Départ volontaire pour un deuxième séjour, où il a la chance de pouvoir choisir son unité, le 1er BCCP, dont il devint l'infirmer en chef "parce que j'avais mon caducée". Le caporal-chef Mauchamp sauta notamment lors de l'Opération Castor mais ne participa pas au dernier saut sur Diên Biên Phu car il était à l'hôpital, terrassé par un typhus amibien. "J'en suis sorti, je pesais 46 Kg".

 

Après le 7 mai, il s'est occupé avec ses deux assistants vietnamiens de prendre en charge les blessés qui arrivaient à Hanoï "parce qu'il n'y avait plus de médecin nulle part à l'hôpital Lanesssan. On en voyait passer à peine un toutes les semaines". Retour en France par avion via Calcutta, Karachi et Beyrouth : 30 heures de vol.

 

 

Pendant ces séjours, Henri Mauchamp était photographe-cinéaste amateur, équipé d'un Foca Universel en aluminium injecté chargé de pellicules couleur et de deux caméras 16 mm.

 

 

1955, il prend en charge le Service de la réforme à Bayonne, chargé de la gestion administrative des blessés de retour d'Indochine. Puis c'est le départ pour l'Algérie au sein du 2e RPC du colonel Chateau-Jobert (dit Conan, auquel succéda le colonel Henri Le Mire), à Koléa. Le C2 du 2 était le chef de bataillon Souquet, qui avait connu l'infirmier-photographe Mauchamp en Indochine. Il lui dit : "Hé bien tu tombes bien, tu vas reprendre le Service Photo en plus du Service des infirmiers".

 

les seules photos en couleur de l'Indochine

 

En fait de Services Photo et Infirmiers, Henri Mauchamp faisait aussi la cuisine pour ses patrons sur un réchaud Primus à pétrole dans l'infirmerie. "Je leur faisais de la soupe à l'oignon, des pâtes au fromage, des frites et tout ça.

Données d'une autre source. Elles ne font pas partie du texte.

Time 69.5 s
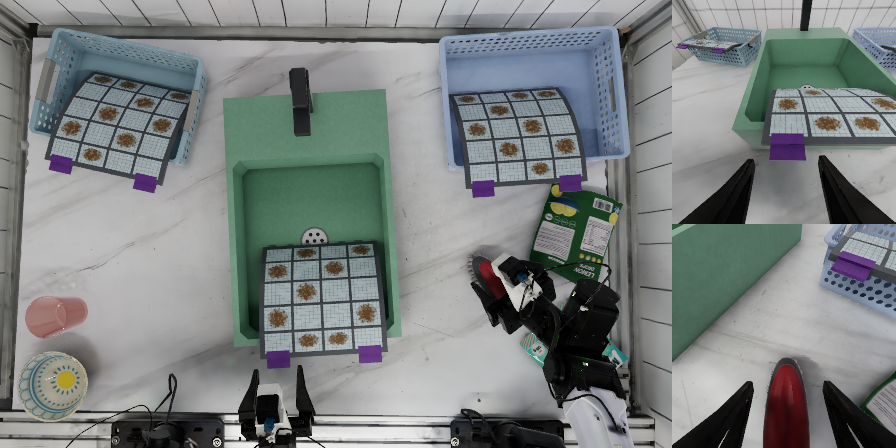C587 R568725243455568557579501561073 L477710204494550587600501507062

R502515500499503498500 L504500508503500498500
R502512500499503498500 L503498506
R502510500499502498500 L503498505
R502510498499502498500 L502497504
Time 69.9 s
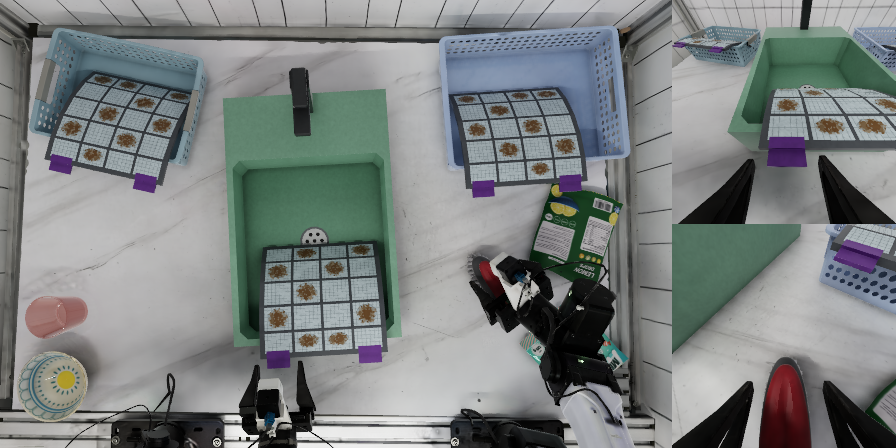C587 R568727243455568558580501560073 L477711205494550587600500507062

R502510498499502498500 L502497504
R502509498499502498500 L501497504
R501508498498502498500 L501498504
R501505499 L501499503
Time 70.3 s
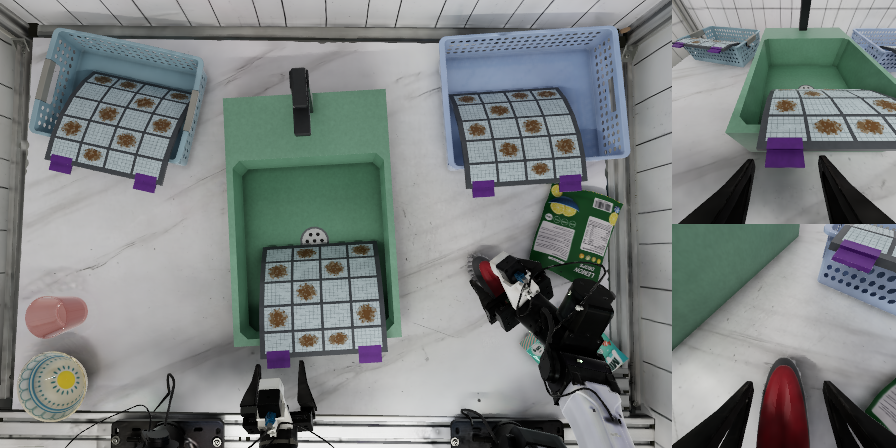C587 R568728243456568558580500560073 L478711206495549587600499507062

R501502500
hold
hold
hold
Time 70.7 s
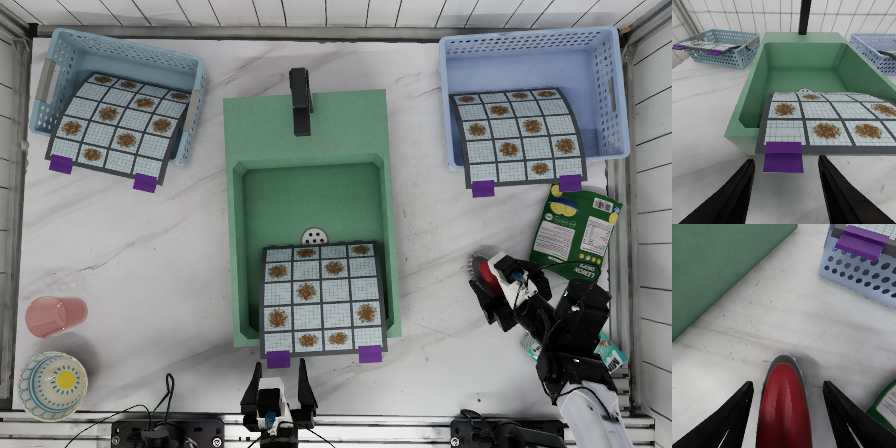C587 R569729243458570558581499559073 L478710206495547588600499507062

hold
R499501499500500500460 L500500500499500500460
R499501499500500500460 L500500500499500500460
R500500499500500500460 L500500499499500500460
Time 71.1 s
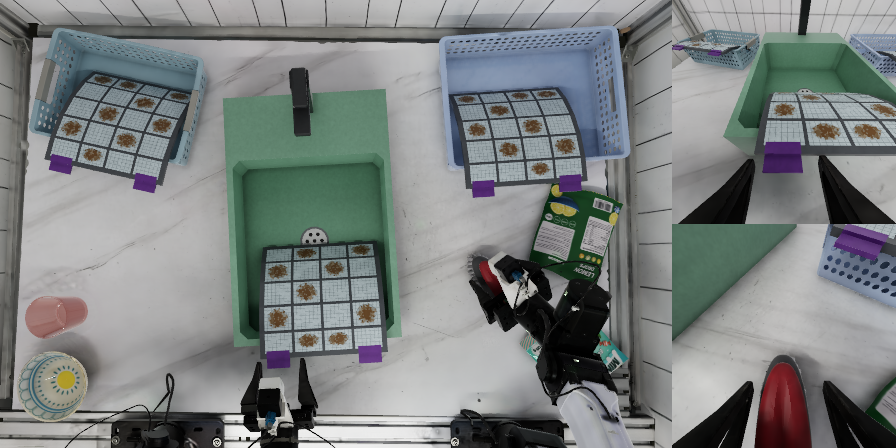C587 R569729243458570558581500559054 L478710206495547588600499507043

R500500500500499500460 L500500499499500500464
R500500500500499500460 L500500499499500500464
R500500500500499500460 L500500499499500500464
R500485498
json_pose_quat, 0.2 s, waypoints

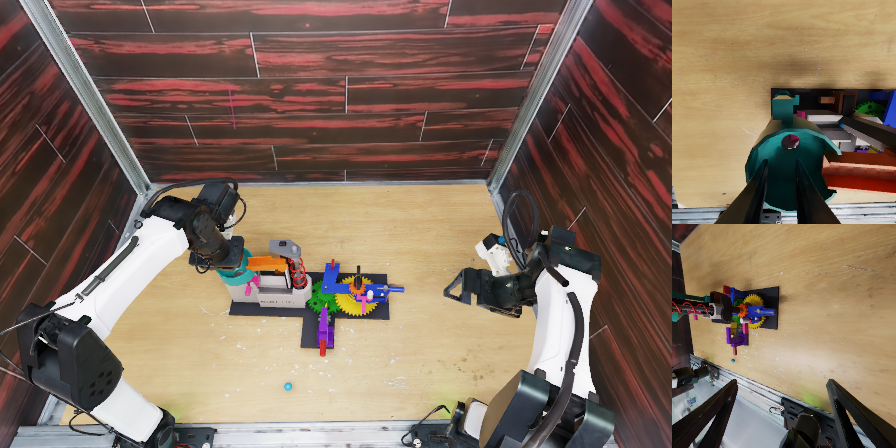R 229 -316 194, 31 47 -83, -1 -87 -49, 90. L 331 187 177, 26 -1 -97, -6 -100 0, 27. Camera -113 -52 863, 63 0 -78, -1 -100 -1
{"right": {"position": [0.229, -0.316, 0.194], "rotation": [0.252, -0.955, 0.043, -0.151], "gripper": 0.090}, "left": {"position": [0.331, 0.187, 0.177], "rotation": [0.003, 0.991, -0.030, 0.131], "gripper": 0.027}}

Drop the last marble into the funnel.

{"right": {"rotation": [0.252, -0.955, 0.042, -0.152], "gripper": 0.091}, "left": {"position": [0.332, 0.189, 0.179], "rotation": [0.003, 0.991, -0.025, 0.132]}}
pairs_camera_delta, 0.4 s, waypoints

C'était meilleur qu'au Mess. "ça sent drôlement bon dans votre infirmerie, Mauchamp", me disait le colonel Le Mire".

 

le réchaud à pétrole russe Primus

 

1961, départ à Madagascar en bateau avec femme et enfants "dans une cabine pour nous quatre, en 2e classe, c'était du luxe pour un sergent-chef, avec accès à la piscine du bateau : une croisière de trois semaines". Après Madagascar, c'est la mutation au 65e RIMa à Albi comme infirmier-major de la subdivision militaire du Tarn. A cette époque là, après le Putsh, les parachutistes, interdits de béret amarante, étaient plutôt mal vus par une certaine catégorie de chefs de corps, et Henri Mauchamp décida de faire valoir ses droits à la retraite suite à un incident, quand le Médecin-Major de la subdivision, le colonel Fabre, qui le soutenait dans ses actions, quitta son poste. C'était en juin 1965.

 

Henri Mauchamp, titulaire de la Croix de guerre 39-45, Médaillé militaire, Chevalier de la Légion d'honneur, a fait don de sa collection de films et de photos à l'ECPAD.